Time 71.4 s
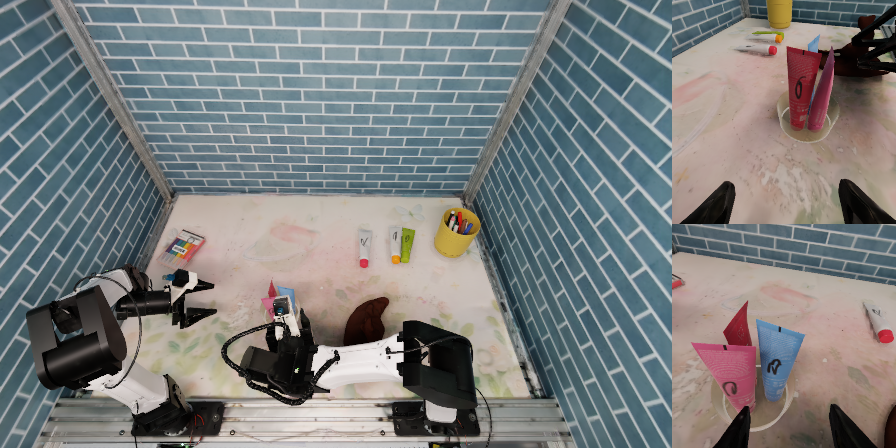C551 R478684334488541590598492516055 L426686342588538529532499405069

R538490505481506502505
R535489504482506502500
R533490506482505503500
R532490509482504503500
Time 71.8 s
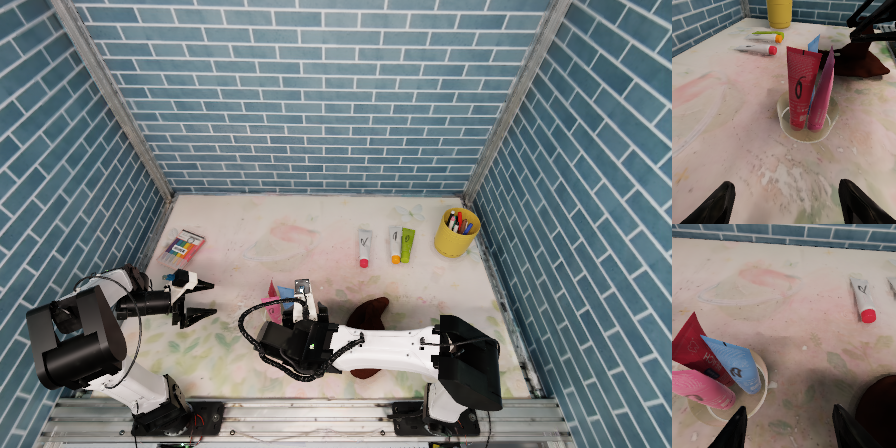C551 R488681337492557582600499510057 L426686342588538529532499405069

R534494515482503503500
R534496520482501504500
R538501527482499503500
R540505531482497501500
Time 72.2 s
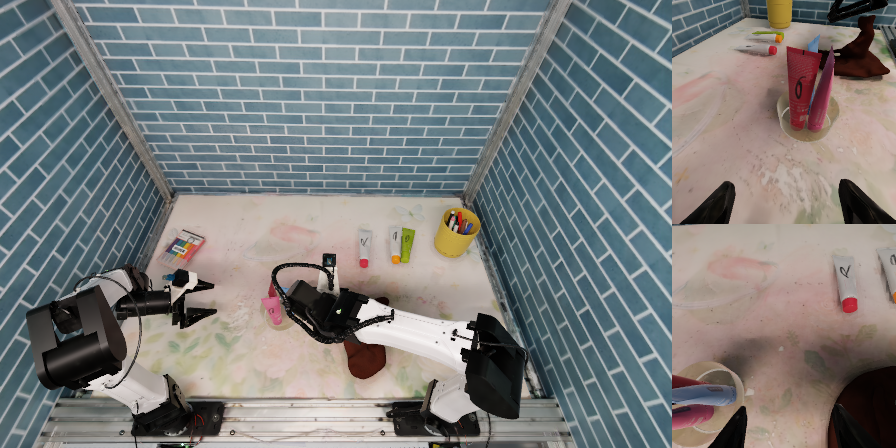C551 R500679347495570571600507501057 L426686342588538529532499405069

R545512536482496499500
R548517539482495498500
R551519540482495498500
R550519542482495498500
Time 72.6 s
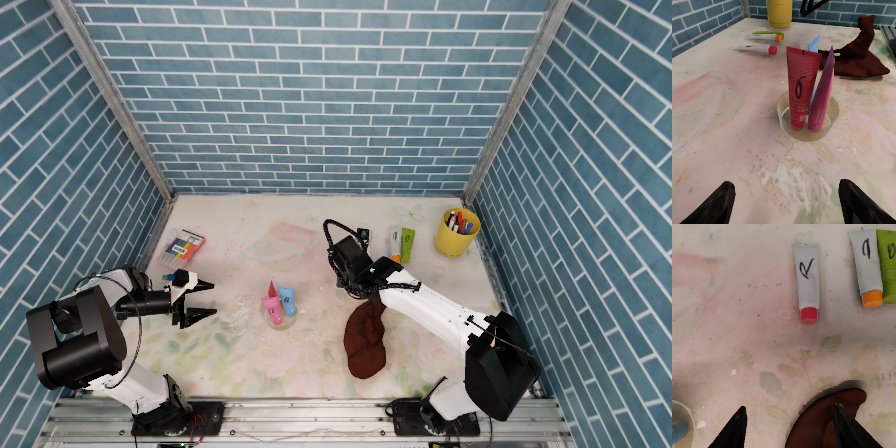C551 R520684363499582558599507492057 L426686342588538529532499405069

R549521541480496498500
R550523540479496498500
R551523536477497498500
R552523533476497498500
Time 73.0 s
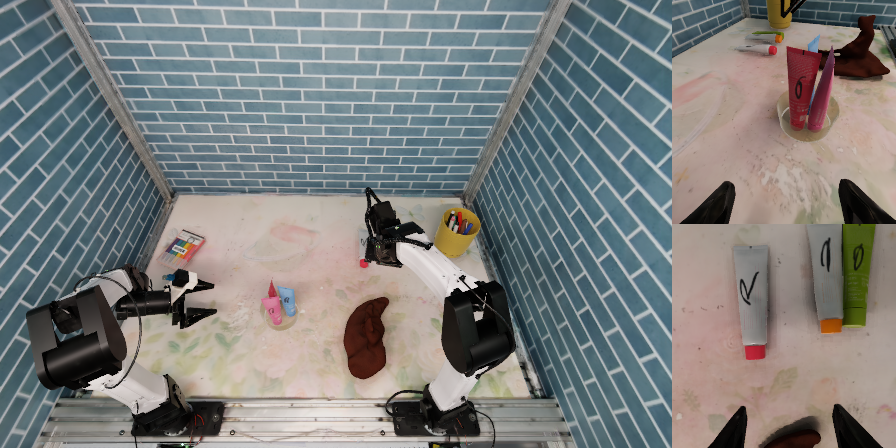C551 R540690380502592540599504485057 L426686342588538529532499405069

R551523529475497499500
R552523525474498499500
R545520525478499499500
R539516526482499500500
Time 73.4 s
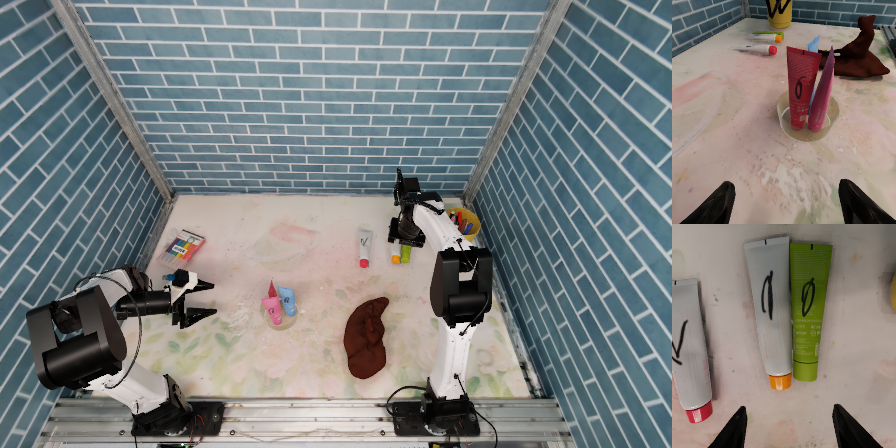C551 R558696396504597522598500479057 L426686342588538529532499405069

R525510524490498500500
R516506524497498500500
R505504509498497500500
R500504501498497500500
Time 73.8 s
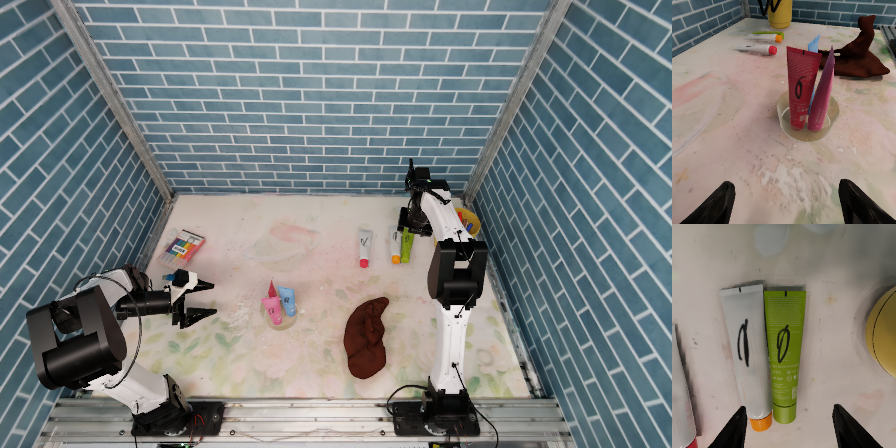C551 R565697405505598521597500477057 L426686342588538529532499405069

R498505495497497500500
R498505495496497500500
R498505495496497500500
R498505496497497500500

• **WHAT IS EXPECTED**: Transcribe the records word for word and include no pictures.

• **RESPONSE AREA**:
Time 71.4 s
C551 R478684334488541590598492516055 L426686342588538529532499405069

R538490505481506502505
R535489504482506502500
R533490506482505503500
R532490509482504503500
Time 71.8 s
C551 R488681337492557582600499510057 L426686342588538529532499405069

R534494515482503503500
R534496520482501504500
R538501527482499503500
R540505531482497501500
Time 72.2 s
C551 R500679347495570571600507501057 L426686342588538529532499405069

R545512536482496499500
R548517539482495498500
R551519540482495498500
R550519542482495498500
Time 72.6 s
C551 R520684363499582558599507492057 L426686342588538529532499405069

R549521541480496498500
R550523540479496498500
R551523536477497498500
R552523533476497498500
Time 73.0 s
C551 R540690380502592540599504485057 L426686342588538529532499405069

R551523529475497499500
R552523525474498499500
R545520525478499499500
R539516526482499500500
Time 73.4 s
C551 R558696396504597522598500479057 L426686342588538529532499405069

R525510524490498500500
R516506524497498500500
R505504509498497500500
R500504501498497500500
Time 73.8 s
C551 R565697405505598521597500477057 L426686342588538529532499405069

R498505495497497500500
R498505495496497500500
R498505495496497500500
R498505496497497500500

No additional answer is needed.